II. THE WARABANDI SYSTEM AND ITS OBJECTIVES

The warabandi system was developed during British Rule in the Indo-Pak Subcontinent in the middle of the 19th century to manage the irrigation system built by them. The system serves areas in Pakistan and the slates of Punjab, Haryana, Rajisthan, and Western Uttar Paradesh in India. The warabandi system has been explained by Malhotra (1982) and Seckler (1980).

Warabandi means fixing of turns for irrigation water for each farmer on a watercourse. There are two types of warabandi namely "Kacha" and "Pucca". The Kacha warabandi is arranged by the farmers themselves. Its rotation varies from 10 to 15 days depending upon the number of farms on a given watercourse. In each chak or village, a watch keeper used to announce to time for the benefit of each farmer through drum beating. With the passage of time, most farmers now own watches and can keep track of their turns and time. This system of water rotation has many problems. Big farmers exploit the small farmers and do not adhere to the agreed upon arrangement of water supplies. This results in conflicts and farmers get involved in time-consuming and expensive litigation. The large farmers do not care for the irrigation needs of the small farmers. The tailenders are the main losers.

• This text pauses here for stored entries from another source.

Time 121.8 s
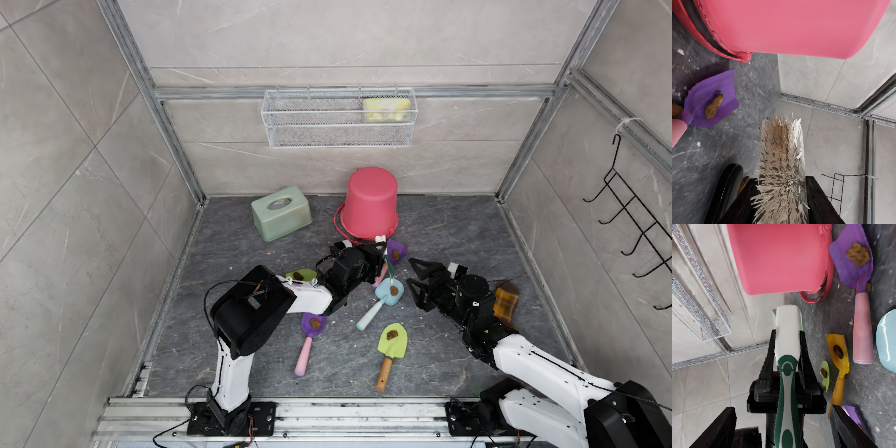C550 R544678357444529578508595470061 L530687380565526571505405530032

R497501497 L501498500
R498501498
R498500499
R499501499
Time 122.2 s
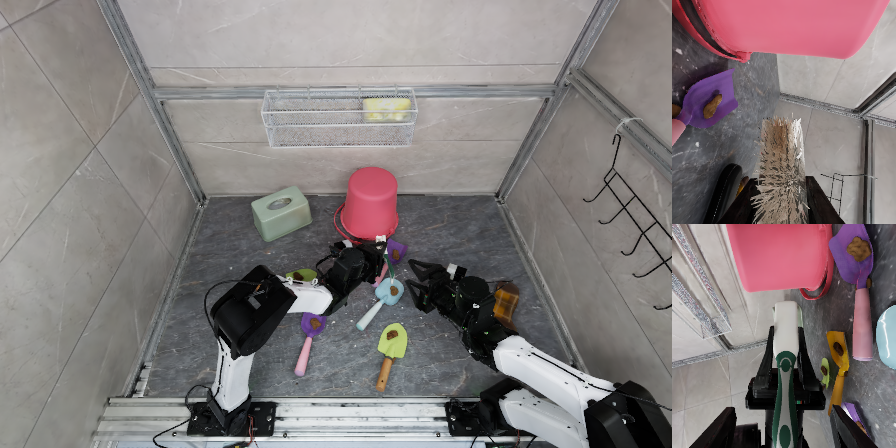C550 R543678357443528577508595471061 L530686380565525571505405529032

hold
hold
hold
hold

To overcome this problem, on the request of any farmer who is not satisfied with the system, the canal department regulates the supply of water and fixes the turn of each farmer in a give crop year. This is called Pucca warabandi. If any farmer violates this arrangement, he/she is liable to prosecution under the Canal Act. The farmers who receive water from the watercourse, in the area of what is called the "Chak", are on a seven-day rotation schedule. Each farmer is assigned what is called a proprietary right to a period of time e.g. from 10.00 a.m. to 12.00 noon every week for which he is entitled to all of the flow in the watercourse. (1) After every year the turn of each farmer is rotated i.e. if farmer X has a turn in the day time, in the next rotation his turn is shifted to night time. In this way, this system of irrigation turns is operated without any serious problem of equity as far as irrigating one's fields during the night are concerned. The rotation's duration varies from one week to 10 days at a given watercourse in different areas. In ease of canal closure, a farmer missing a turn loses his water.

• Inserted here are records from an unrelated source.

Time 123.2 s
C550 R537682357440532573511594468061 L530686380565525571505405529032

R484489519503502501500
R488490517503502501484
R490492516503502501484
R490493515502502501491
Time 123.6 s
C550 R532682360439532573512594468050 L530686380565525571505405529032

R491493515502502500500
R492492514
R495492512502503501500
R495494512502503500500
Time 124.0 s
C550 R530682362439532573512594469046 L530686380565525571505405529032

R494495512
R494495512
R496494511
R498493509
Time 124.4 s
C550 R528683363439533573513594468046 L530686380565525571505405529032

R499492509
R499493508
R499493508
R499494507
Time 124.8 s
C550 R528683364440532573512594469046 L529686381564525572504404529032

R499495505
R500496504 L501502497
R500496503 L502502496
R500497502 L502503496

In Pakistan, the irrigation system is supply-oriented and irrigation turns are not demand-oriented. The outlets from the distributory are designed to discharge a fixed supply of irrigation water whenever the distributory is running. Water keeps flowing through these outlets whenever the distributory is operating. These outlets (called "Moghas") are fixed open at a given discharge rate and are built of concrete and steel to avoid tampering by farmers.

The objective of the warabandi system is to provide only that amount of water which enables a farmer to irrigate one-third of his cultivable command area (CCA) during all season. In the central Punjab, "Pucca warabandi" is in vogue while in the southern Punjab and Sindh "Kacha warabandi" is still practiced in some areas as a majority of the big landlords reside in these areas and resort to tampering of outlets and exploit small and tenant farmers. This type of warabanch" suits the irrigation needs of large farmers.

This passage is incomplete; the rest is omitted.